We're attempting to deal with the underlying intestinal issues that resulted in Secondborn having hernia surgery back at the beginning of the summer. This involves the child drinking a very great deal of some of the foulest-tasting medicines imaginable. And if there's one thing an eight-year-old boy wants to know when he finds himself in such dire straits, it's that someone else is suffering as he suffers. On this day, his mother is the chosen sacrifice. She, too, is Taking The Medicine. She, too, partakes of the suffering.
I, meanwhile, have had to pop into work twice because the automated job I'm running to clean up my database and make it run better is also locking people out of the database and making it (effectively) not run at all, at least until I go in and reset the connection. Which means I've got to find a better way to do this, because there is literally never a time when we have nobody in the system. This, however, is more of a practical annoyance and an existential worry; what's killing me right now is Firstborn's Science Fair Project, which is due Tuesday, and which has been "almost done" for perhaps four weeks now.
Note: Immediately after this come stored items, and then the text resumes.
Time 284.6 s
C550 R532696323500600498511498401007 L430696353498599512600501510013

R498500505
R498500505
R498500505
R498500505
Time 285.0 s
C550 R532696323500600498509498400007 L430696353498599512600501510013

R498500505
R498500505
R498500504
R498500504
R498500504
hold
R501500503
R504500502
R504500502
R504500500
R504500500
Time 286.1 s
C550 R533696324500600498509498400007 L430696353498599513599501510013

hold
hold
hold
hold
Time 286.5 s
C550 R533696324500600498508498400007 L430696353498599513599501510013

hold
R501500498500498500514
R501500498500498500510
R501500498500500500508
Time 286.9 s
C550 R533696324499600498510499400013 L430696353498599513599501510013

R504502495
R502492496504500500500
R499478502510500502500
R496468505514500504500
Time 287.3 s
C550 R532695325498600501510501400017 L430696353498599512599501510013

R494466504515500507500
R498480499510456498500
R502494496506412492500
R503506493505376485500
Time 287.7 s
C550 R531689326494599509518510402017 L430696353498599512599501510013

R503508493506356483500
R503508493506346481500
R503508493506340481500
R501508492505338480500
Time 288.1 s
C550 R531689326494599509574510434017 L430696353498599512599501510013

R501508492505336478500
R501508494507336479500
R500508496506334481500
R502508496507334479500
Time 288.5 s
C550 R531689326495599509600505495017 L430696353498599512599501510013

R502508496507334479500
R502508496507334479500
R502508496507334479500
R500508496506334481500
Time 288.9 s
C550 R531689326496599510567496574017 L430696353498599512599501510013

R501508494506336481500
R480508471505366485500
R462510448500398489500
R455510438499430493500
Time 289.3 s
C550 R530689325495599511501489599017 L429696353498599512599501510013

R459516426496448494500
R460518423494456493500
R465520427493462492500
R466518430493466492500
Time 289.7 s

"Almost done" (for those of you who aren't parents or are otherwise unfamiliar with the phrase) means "we've got some of it put together but we haven't tested anything, and it's almost certainly not going to work the way we want it to, but we really don't have time to rebuild it from the ground up." In this particular case, it also means that I keep moving the thing outdoor to test it, then back indoors because I can't be sure that it isn't going to rain. This would all be much easier if I had an unlimited budget and a team of engineers and craftsmen under my direction. I'd look like a fucking genius if I had an unlimited budget and a team of engineers and craftsmen under my direction. Instead, I have a recalcitrant twelve-year-old, a lot of pvc, an air pump, some sand, a hot glue gun, and the rapidly receding hope that all this will somehow come together into a working fluidized sand bed.
Don't send hopes and prayers.
Send whiskey.
(I'd hoped to crank out a few more pages of story this weekend, but... no. Just, no. But that's okay, I'm not bitter.)